Как сказать современному человеку о "вечных проблемах"? – языком абстрактной философии, мелкой публицистики или схоластического богословия? И вот берётся сознание на своей зорьке: отрочество. Первые чувства: любовь к Родине, к природе, к женщине, к искусству. Герой книги Владимира Чугунова по возрасту уже не отрок, но отрочество взято писателем не как временной отрезок, а в его пафосе, в идее – волнении, трепете, с которым главный герой переживает свою жизнь: читая Библию, идя за стадом, разговаривая с женой, любуясь детьми.
"Неуёмная жажда деятельности", "таинственные, как смерть, лучи вечернего солнца", "переживания", "осязаемая надежда" – атмосфера чувственного юношеского напряжения охватывает читателя с первых страниц книги. И как охлаждающий ветерок, звучат древние слова Библии: "Сын мой! если ты приступаешь служить Господу Богу, приготовь душу твою к искушению". Создаётся впечатление диалога. В этом диалоге есть вопрошающий и отвечающий. Но странны эти вопросы и ответы. Вопрошающий лишь являет своё недоумение, смятение и напряжение души, а Отвечающий воплощает его в вопросы и ответы: "прилепись, будь твёрд", "не смущайся".
Создаётся "ощущение таинственности, какой-то всё ускользающей близости", так что томительные строки "Песни песней" становятся выражением состояния героя: "…я встала, чтобы открыть возлюбленному моему, а возлюбленный мой повернулся и ушёл!"
Таким образом, в начале первой главы создаётся образ человеческого предстояния перед Богом, линия внутреннего бессловесного диалога, некое напряжение нити между человеческой душой и Богом. И через этот оптический настрой, в струе небесного освежающего холодка нам предложено проследить судьбу главного героя.
Наряду с линией его судьбы, сюжет ветвится множеством историй, встреч, упоминаний о людях, которых встречает главный герой на своём пути. Перед нами – образы современников, то сливающиеся в народную массу, то вырастающие перед взором читателя в яркие запоминающиеся личности.
Особенно нужно выделить женские образы книги. Бабушка Марфа с её памятованием Бога, которая осталась в памяти детским удовольствием от вкусной белёной похлёбки, от её пирогов с малиною да позабытого пшенника. Бабушка Шура, для которой не было плохих людей.
Матушка Варвара, встретившаяся герою в период его интеллектуальных поисков и блужданий. И, наконец, образ жены, безмолвным ангелом сопровождающей героя на всём протяжении книги.

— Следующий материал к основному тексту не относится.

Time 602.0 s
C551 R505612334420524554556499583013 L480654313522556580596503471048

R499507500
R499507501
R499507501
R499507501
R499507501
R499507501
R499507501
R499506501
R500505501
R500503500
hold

В этом проявилось художественное чутьё автора, безошибочно находящее в русской литературной традиции созвучные темы и как бы поверяющее собственные художественные открытия с вершинами словесной традиции.

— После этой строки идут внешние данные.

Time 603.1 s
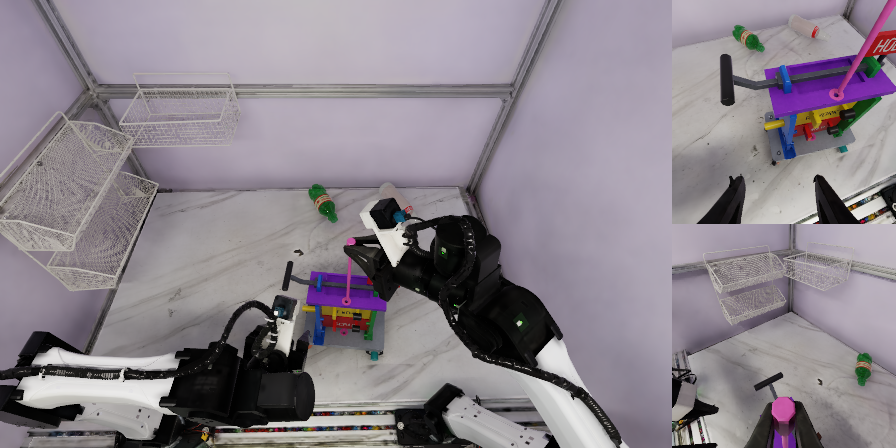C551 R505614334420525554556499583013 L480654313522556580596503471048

В связи с этим, конечно, приходят на ум женские образы Достоевского, являвшиеся мистическим символом тайны, надмирным звеном психологических и бытийных антиномий – Соня Мармеладова, Хромоножка.
И как герои Достоевского, припадавшие к земле – этому собирательному образу идеальной женственности, – так и герой "Русских мальчиков" как бы впечатляется в детстве и припадает в мятежном возрасте к женскому началу в его божественном, материнском, супружеском образах.

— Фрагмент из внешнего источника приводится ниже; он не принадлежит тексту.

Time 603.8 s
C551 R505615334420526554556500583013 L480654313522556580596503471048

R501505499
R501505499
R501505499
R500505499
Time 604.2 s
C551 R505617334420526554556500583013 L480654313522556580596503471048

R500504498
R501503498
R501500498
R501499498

В чём же актуальность книги "Русские мальчики"?
В том, что автором взят так называемый неофитский период жизни человека, пришедшего к вере. Пора духовного ученичества, в которой постепенно меняется мировоззрение героя. Но процесс рождения и роста не безболезнен. На первых порах – и в этих страницах узнают себя многие новоначальные – герою приходится претерпеть много внутренних искушений, характерных именно для нашего времени. Это, прежде всего, искушение аскетическим аспектом христианства.
Надо сказать, что это стало настоящим камнем преткновения для нашей молодёжи, пришедшей в церковь. Причём это искушение для самых горячих и глубоких натур, жаждущих истины в какой-то конечной её инстанции. И это настоящая проблема внутрицерковной жизни, провоцируемая нашими православными издательствами. Монашество, в самом начале своём объявившее себя как иное миру, и вело себя соответствующим образом – человек уходил в пустыню на зов, касающийся лишь его одного. Но постепенно этот глубоко личный путь стал идеологизироваться и занял значительное место в учительном христианстве.
И если в единомысленном православном государстве аскетическая идеология занимала определённую мировоззренческую ступень, то на секуляризированном пространстве современной России, с возрождающимися и очень слабыми ростками веры, литература, не просто исповедующая, но и проповедующая аскетизм (особенно в книгах современных авторов – например, архимандрит Лазарь), способна не только не повысить духовный авторитет христианства, но и дестабилизировать и так ещё довольно слабую и неспокойную духовную жизнь нашей Церкви.